On the other hand, does this idea of the most connected people having the most social capital in todays world imply that the most connected “bad” people have become more dangerous today than they might have been in the absence of such networks – exacerbating the risk of “bad” groups being formed more easily today? Hopefully, the good groups are forming a lot faster and activating a lot more other people in the small world networks (as I think we have seen happen in Egypt, Syria and other places recently).

An interesting thought: Maybe bridging capital is easier built online (relatively speaking) than bonding capital. At least the effectiveness of bonding capital, built through in person interactions, is likely to be higher. Bridging capital is much more easily facilitated by social networks, and the “Small world networks” that Shirky talks about. (Caveat: the interactions on the internet, for some people, are much better than in-person interactions, so this thought might not hold true for everyone, or all types of people. )

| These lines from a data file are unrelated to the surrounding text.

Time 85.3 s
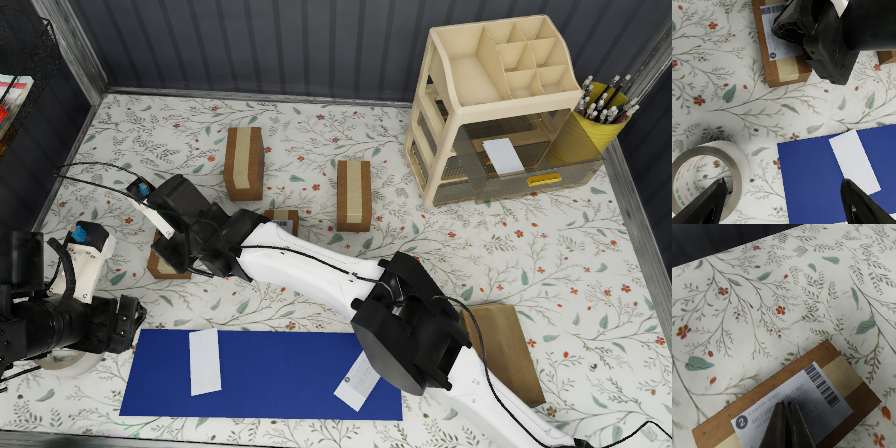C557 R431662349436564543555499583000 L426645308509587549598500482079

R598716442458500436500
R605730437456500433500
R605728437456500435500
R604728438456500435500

Looking at my own interactions, I believe that I have been much better at developing ‘bridging capital’ as I have worked in organisations as diverse as McKinsey & Company, Goldman Sachs, The Carnegie Endowment for International Peace, and the Government of India; studied in universities as varied and spread out as Haverford College, Harvard University, Beijing Foreign Studies University, LSE, and Wharton (not to mention high schools in Delhi and Singapore). These opportunities have exposed me to (and made me part of) heterogenous groups, which I imagine have built up my ability to be a connector, a bridger (is that a word?). I have seen it play out a bit as I have friends from China who end up meeting my friends in Singapore, or former colleagues from McKinsey who I end up bumping into on HBS’ campus (yes, that last example was meant to be ironic). But I guess that also means I need to work harder at my ability to build bonding capital within my immediate sub-networks?